INDIANAPOLIS, December 2, 2014 -- Today, Eli Lilly and Company announced results from new analyses of two Phase 3 trials evaluating the relationship between cognitive and functional treatment effects in patients with mild Alzheimer's disease. Based on post-hoc analyses of the Phase 3 trials, the findings suggested that cognitive deficits were more apparent than functional deficits in mild Alzheimer's disease when measured with the Alzheimer's disease Assessment Scale-Cognitive (ADAS-Cog) and the Alzheimer's disease Cooperative Study-Activities of Daily Living (ADCS-ADL) subscales. The apparent treatment effect on cognition based on these analyses led to the apparent treatment effect on function. These data were published in the December 2 issue of the Journal of Alzheimer's Disease.

"These data are important as they suggest that functional outcomes should be considered key secondary endpoints in a clinical trial of patients with mild Alzheimer's disease dementia, and they are consistent with the idea that Alzheimer's disease is primarily a disease of cognition and the functional deficits are mostly a consequence of these cognitive deficits," said Hong Liu-Seifert, Ph.D., study research advisor at Eli Lilly and Company. "We believe cognition and function are important to patients and caregivers and these data suggest that cognitive treatment effect drives functional treatment effect and can be considered a leading indicator for functional effect in patients with mild Alzheimer's disease."

Using pooled data from the solanezumab Phase 3 EXPEDITION and EXPEDITION2 trials, these post-hoc path analyses investigated the origins of the effects of solanezumab on cognition and function.

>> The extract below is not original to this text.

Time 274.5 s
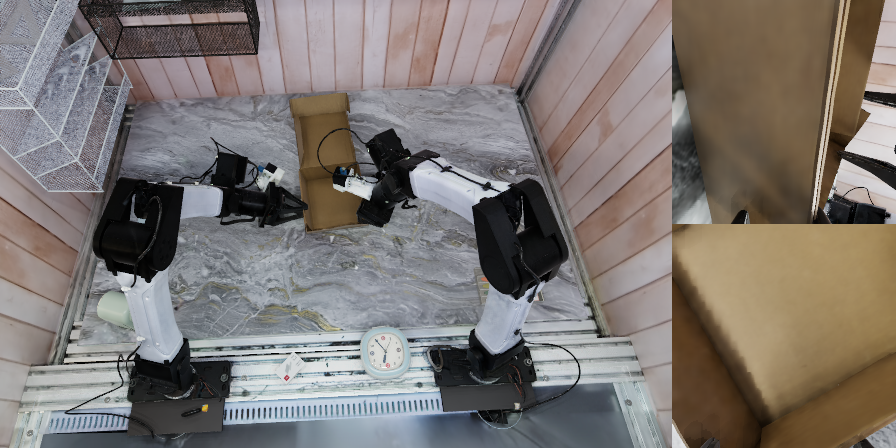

This analysis showed that the effect on function was largely driven by effects of treatment on cognition (87 percent), with a relatively small portion (13 percent) due to a direct effect of solanezumab or through aspects of cognition not measured by the ADAS-Cog14.1 When the analysis was reversed, the effect on cognition was primarily due to a direct effect of solanezumab or through indirect effects not measured by the instrumental ADL (ADCS-iADL) (67 percent) with a smaller portion (33 percent) driven by an effect on function.1

Further, normalized ADAS-Cog and ADCS-ADL subscales showed cognitive impairment was more evident than functional impairment in mild Alzheimer's disease.1 The correlation between cognition and function increased over time.1 Results also showed that the iADL subscale showed greater impairment compared to the basic ADL (bADL) subscale, consistent with previous findings that iADL impairment precedes bADL impairment in the course of Alzheimer's disease progression. The results also suggest that iADL measures can be more sensitive than bADL measures in mild Alzheimer's disease patients.1 Similar patterns were observed regarding the apparent treatment difference of solanezumab versus placebo, with effect on ADAS-Cog being the greatest, followed by effect on iADL and bADL with the lowest impairment score.1 The outcomes of these analyses are consistent with findings from previous studies, which showed that cognitive deficits predict subsequent functional deficits and suggest that slowing cognitive decline may lead to slowing decline in function.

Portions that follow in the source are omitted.